The expectation of the ordered statistics for the uniform distribution is $E\left[X_{(i)}\right]=\frac{i}{n+1}$.

Thus, $E\left[S_n\right]=\frac1{n} \sum_{i=1}^n\left(\frac{i}{n+1}\right)^2=\frac1{n(n+1)^2}\sum_{i=1}^n i^2=\frac1{6}\frac{(2n+1)}{(n+1)}$.

Therefore, $E\left[S_n\right]\to\frac{1}{3}$ as $n\to\infty$, which is indeed equal to $E\left[X^2\right]=V\left[X\right]+E\left[X\right]^2=\frac1{12}+\frac1{2}^2$ for the uniform distribution.
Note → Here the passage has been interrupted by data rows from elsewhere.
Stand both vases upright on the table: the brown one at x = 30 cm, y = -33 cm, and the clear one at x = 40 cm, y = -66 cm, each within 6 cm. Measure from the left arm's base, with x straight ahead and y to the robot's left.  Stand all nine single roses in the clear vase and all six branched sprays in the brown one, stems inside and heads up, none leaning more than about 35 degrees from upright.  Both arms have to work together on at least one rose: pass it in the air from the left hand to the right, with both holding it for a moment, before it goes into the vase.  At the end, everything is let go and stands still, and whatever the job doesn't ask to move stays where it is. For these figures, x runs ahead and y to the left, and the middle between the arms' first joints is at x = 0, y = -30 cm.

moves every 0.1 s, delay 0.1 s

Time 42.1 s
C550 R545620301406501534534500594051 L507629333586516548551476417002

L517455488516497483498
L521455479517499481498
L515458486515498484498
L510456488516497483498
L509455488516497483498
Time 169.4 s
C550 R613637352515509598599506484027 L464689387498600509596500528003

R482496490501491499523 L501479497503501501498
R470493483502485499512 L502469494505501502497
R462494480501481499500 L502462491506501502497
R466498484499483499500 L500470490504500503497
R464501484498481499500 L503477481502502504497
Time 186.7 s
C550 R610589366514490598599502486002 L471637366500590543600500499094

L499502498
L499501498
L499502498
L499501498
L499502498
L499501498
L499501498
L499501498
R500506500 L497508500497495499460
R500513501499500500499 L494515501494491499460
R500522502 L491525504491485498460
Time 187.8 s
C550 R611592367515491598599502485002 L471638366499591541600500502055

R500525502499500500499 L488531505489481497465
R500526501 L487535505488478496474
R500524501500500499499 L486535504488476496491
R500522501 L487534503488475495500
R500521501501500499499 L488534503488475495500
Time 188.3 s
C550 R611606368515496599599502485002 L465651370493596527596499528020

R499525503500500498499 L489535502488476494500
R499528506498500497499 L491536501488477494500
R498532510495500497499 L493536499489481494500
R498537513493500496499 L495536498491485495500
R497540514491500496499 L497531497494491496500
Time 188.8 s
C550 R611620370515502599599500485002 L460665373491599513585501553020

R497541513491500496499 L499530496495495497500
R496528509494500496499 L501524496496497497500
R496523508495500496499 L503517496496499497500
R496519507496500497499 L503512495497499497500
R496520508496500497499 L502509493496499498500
Now, let's consider the limit of the variance:

\begin{align*} S_n^2&=\frac{1}{n^2}\left(\sum_{i=1}^n X_{(i)}X_{(i)}^\prime\right)^2\\ &\leq \frac{1}{n^2}\left(\sum_{i=1}^n\left( \frac{1}{2}X_{(i)}^2+\frac{1}{2}{X_{(i)}^\prime}^2\right)\right)^2\\ &= \frac{1}{n^2}\left[\left(\frac{1}{2}\sum_{i=1}^n X_{(i)}^2\right)^2+\left(\frac{1}{2}\sum_{i=1}^n{X_{(i)}^\prime}^2\right)^2+2\left(\frac{1}{2}\sum_{i=1}^n X_{(i)}^2\right)\left(\frac{1}{2}\sum_{i=1}^n{X_{(i)}^\prime}^2\right)\right]\\ \end{align*}

Since $E\left[\sum_{i=1}^n{X_{(i)}^\prime}^2\right]=E\left[\sum_{i=1}^n{X_{(i)}}^2\right]$, we have

\begin{align*} E[S_n^2]&\leq \frac{1}{n^2}E\left[\left(\sum_{i=1}^nX_{(i)}^2\right)^2\right] \end{align*}

Thus,

\begin{align*} E[S_n^2]-E[S_n]^2&\leq \frac{1}{n^2}E\left[\left(\sum_{i=1}^nX_{(i)}^2\right)^2\right]-E[S_n]^2\\ &=E\left[\left(\frac{1}{n}\sum_{i=1}^nX_{(i)}^2\right)^2-E[S_n]^2\right]\\ &=E\left[\left(\left(\frac{1}{n}\sum_{i=1}^nX_{(i)}^2\right)-E[S_n]\right)\left(\left(\frac{1}{n}\sum_{i=1}^nX_{(i)}^2\right)+E[S_n]\right)\right]\\ \end{align*}

Let $A_n=\left(\frac{1}{n}\sum_{i=1}^nX_{(i)}^2\right)-E[S_n]$ and $B_n=\left(\frac{1}{n}\sum_{i=1}^nX_{(i)}^2\right)+E[S_n]$.

We have thus

\begin{equation} E[S_n^2]-E[S_n]^2\leq E[A_nB_n] \end{equation}

Since each $X_{(i)}$ is between $0$ and $1$, and $E[S_n]\leq 1/3$, we have $0\leq B_n\leq 1+1/3=4/3$. This means that

\begin{equation} E[S_n^2]-E[S_n]^2\leq \frac{4}{3}E[A_n] \end{equation}

But since

\begin{align*} E[A_n]&= E\left[\left(\frac{1}{n}\sum_{i=1}^nX_{(i)}^2\right)-E[S_n]\right]\\ &=E\left[\left(\frac{1}{n}\sum_{i=1}^nX_{(i)}^2\right)\right]-E[S_n]\\ &=\left(\frac{1}{n}\sum_{i=1}^n E\left[X_{(i)}^2\right]\right)-E[S_n]\\ &=\left(\frac{1}{n}\sum_{i=1}^n \left(V\left[X_{(i)}\right]+E[X_{(i)}]^2\right)\right)-E[S_n]\\ &=\frac{1}{n}\sum_{i=1}^n\frac{i}{(n+1)^2(n+2)}\\ &=\frac{1}{n(n+1)^2(n+2)}\sum_{i=1}^n i\\ &=\frac{1}{2(n+1)(n+2)} \end{align*}

Therefore, $V\left[S_n\right]\to0$ as $n\to\infty$, which concludes the proof.

3
On

This is not an answer, but too long for a comment.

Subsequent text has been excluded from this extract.